We see how Wanda created Westview spontaneously after she witnessed how S.W.O.R.D. were dismantling her beloved Vision like some sophisticated lab rat past his prime, and how Wanda is, like Monica Rambeau (Teyonnah Parris) guessed, not the villain of the piece at all (that role falls to Agatha Harkness, of course), a victim of grief and abuse of her human rights as the wife of a being who deserved better than callous slicing-and-dicing.

As you might expect, Agatha doesn’t deliver on her cocky assumptions, bested by Wanda who is revealed to be the all-powerful legendary Scarlet Wicth who looks set to be a key player in the multiverse-heavy next phase of the MCU.

While there is a lot of WandaVision‘s trademark existential angst and honesty in episode 9, it does lamentably fall back on the big, showy fights that have come to characterise Marvel finales.

Sure, it’s a staple of the genre, but after eight episodes that delved deep into human psychology, the nature of grief and broken humanity, expressing it all in some supremely clever storytelling, episode 9 felt, a little at least, like an unimaginative return to the same old, same old.

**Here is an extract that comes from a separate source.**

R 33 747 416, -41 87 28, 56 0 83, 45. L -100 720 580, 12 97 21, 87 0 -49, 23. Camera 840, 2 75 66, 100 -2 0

It was impressive and highly visual but emotionally lacking … until, of course, Wanda has bested Agatha whose returned her nemesis to the genial nosiness of her onetime persona of bouyant neighbour Agnes, and Monica, FBI agent Jimmy Woo (Randall Park) and Darcy Lewis (Kat Dennings) have not so much ridden to her rescue as proved to be valuable allies that even a super powerful witch needs.

It’s at this point that WandaVision rips your heart out as Wanda realises she has no choice, now she understands what she has done and why, but to reverse her grief-driven enslavement of Westview and return to the grimly painful, lonely surrounds of the real world.

That erasure of her creation means of course saying goodbye to Vision and her sons who exist only in this artificial construct, and watching her say goodbye to them is some of the most heartfelt, beautiful but agonisingly sad TV you will ever see.

She has in effect lost everything all over again but with the added deep sadness of her new world which promised so much but only at the expense of others’ pain which Wanda could no longer abide.

So, now, of course, Wanda is alone in a small cabin, biding her time, and steeping herself in the DarkHold or Book of the Damned, preparing for further adventures in the MCU though without the weight of grief which WandaVision eloquently and with great empathy and humanity showed is necessary but destructive is not faced up to and dealt with in a timely manner.

As TV shows of any genre go, this is going to be a very hard one to beat.